Вернулась жена разбойника через минуту, неся в руках какое-то платье темно-серого оттенка, напоминающее мне мышиную шкурку. Она взяла меня за руку и отвела в закуток, занавешенный цветастой тряпицей и, вручив мне полотенце, кусок серого мыла, платье и белье, вышла из так называемой ванной.

Я быстро стащила с себя свои вещи и приткнула на широкую полочку, туда же отправились — кусок мыла и полотенце из неотбеленной льняной ткани. На полу стояла большая бочка, наполненная слегка теплой водой. По крайней мере, чистой, и на том спасибо. Я размотала повязку на руке и придирчиво осмотрела место ушиба, к моему огромному удивлению, опухоль прошла. Я с недоверием еще пару секунд созерцала запястье, затем облокотившись обеими руками о бадью, посмотрела на свое лицо без единого синяка или припухлости, отражавшееся в воде. Долго и придирчиво искала признаки того, что во мне изменилось, но черты лица были теми же — большие серые глаза на бледном лице, разлет бровей с красивым изломом, длинные чуть ниже лопаток волосы золотисто-русого цвета и яркие губы, с немного вздернутой в надменном изгибе, верхней губой. Еще пару секунд, я продолжала созерцать себя и, поколебавшись, окунула руки в воду и принялась умываться.
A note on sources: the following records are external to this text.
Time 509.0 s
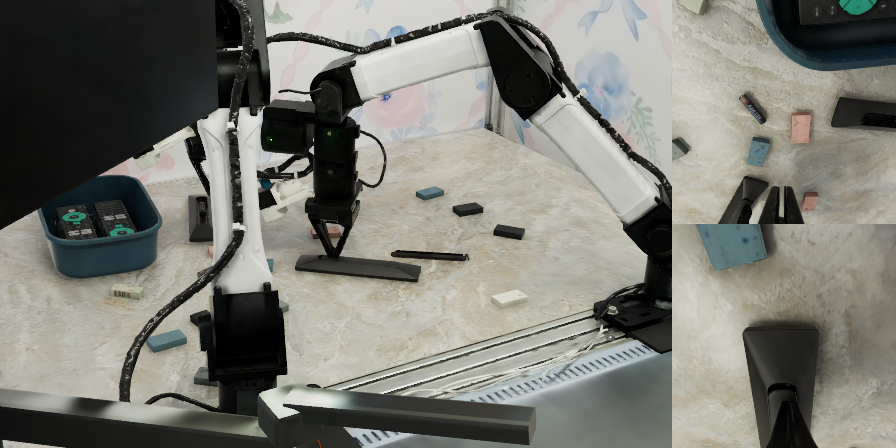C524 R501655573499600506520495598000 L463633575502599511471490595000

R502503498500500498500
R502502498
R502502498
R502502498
Подавляя природную брезгливость, я намылилась, как смогла, серым мылом, попутно вспоминая свою уютную уложенную розовато-белым кафелем ванную, душевую кабинку и белоснежную овальную ванну, а также такие недоступные в данный момент — ароматный гель для душа и шампунь. Мои волосы потемнели от пыли и имели неряшливый сероватый оттенок, и поэтому мне пришлось тоже их мыть с мылом.
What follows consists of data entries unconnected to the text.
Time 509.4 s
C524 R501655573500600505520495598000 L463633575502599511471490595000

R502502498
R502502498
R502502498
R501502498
Когда я насухо вытерлась полотенцем и с содроганием в душе натянула на себя белье — ужасного вида панталоны до колен с оборками, длинную рубашку желтого оттенка на широких уродливых бретелях, но, по крайней мере, вся одежда и белье были чистыми. Платье было вообще отвратительным из сероватого грубого материала с широким подолом до пола, со шнуровкой на жестком лифе впереди, пышными рукавами фонариками и воротником-стоечкой. Поморщившись, я со вздохом затянула шнуровку, одернула топорщащуюся юбку и, увязав свою одежду вместе с туфлями в подобие узла, вышла из-за перегородки. В платье с чужого плеча мне было ужасно некомфортно, отбивая желание, даже представить себе как я выглядела. Матрена велела мне заплести волосы в косу и, протянув, деревянный гребень и ядовито-синюю ленту для волос, двинулась к полкам с разнообразной утварью. Я вновь вернулась за ширму, тщательно вытерла волосы полотенцем, затем осторожно расчесала их и практически еще мокрыми, заплела косу, вплетая в нее ленту.